Upon a relationship breakdown, the close bonds these children develop with their extended family members are at genuine risk.
Despite this, Canada’s family law continues to reflect the primacy of the nuclear family - parents and children only. This focus detrimentally affects grandparents in particular, many of whom have resided with the family unit and even been de facto primary caregivers of their grandchildren, until the marital or relationship breakdown.
As the Court of Appeal noted in
Chapman v Chapman (2001), 2001 CanLII 24015 (ON CA), which remains the leading Ontario decision on grandparental access, the underlying assumption is that parental autonomy and deference is to be maintained, unless a parent behaves in a manner inconsistent with the best interest of the children.
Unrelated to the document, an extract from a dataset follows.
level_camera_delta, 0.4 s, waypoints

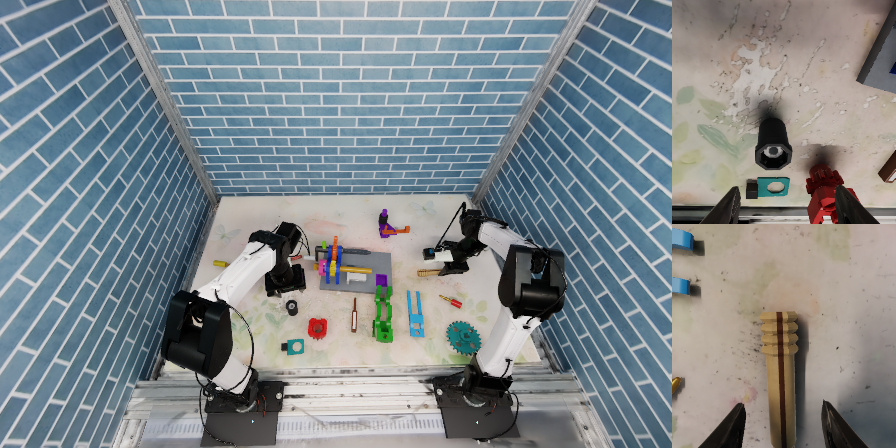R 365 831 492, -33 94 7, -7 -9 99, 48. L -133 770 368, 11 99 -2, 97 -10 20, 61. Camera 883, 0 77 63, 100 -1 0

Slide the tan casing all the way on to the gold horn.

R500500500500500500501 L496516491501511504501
Further, a strong, existing relationship between an extended family member and a child must be demonstrated for access with the extended family members to even be considered.
While this approach might make good sense in the context of a typical nuclear family, it does not necessarily reflect the realities of other types of family units, particularly the joint or combined family.
Canadian law will protect relationships between a child and an extended family member, if that relationship is substantial in nature and, and in the words of the Ontario Court of Appeal, is subject to being “imperilled arbitrarily” by a parent.
Our family courts appear to fall short, however, in failing to apply the best interests test to account for the emotional and cultural significance of extended family, and to prevent the further destabilization a child may suffer on marital or relationship breakdown if their bonds with extended family are not more meaningfully protected.
This is particularly true of extended family that children have resided with.
It has been argued that a parent should have elevated status in assessing best interests. This position was considered by Justice Aston in
Vanderhoek v Stark, [1999] O.J. No. 4479. While the Court expressly rejected that there was any legal presumption in favour of a parent in custody cases, it nonetheless stated:
14. … In my view,
each advantage that one side can point to is effectively offset by an advantage
on the other side. The factor that tips the scales, though not specifically
enumerated in section 24(2), is that Mr. Vanderhoek is a parent and the Starks
are grandparents.
Though grandparents
have always had standing to seek access and/or custody, the Ontario CLRA was recently amended
to expressly include grandparents as named persons who may bring such
applications, and to require that the nature of their relationship with a
grandchild be considered as a factor in determining the best interests of the
child.
To many, this was seen to signal a paradigm shift, as a statutory recognition of grandparents’ roles
in raising a child.
However, in discussing the significance of these amendments, the Court
in Whitteker v Legue, 2018 ONSC 1557 (CanLII) was quick to clarify that the
mere fact that grandparents are now specifically referred to in the CLRA does not elevate them to any
special status.
“Family” may hold different meaning to each of us, particularly
when viewed through a cultural lens. We will need to continue to reconsider
whether Canadian law’s focus on the nuclear family comes at the expense of
critical, extended familial bonds in differently-constituted families.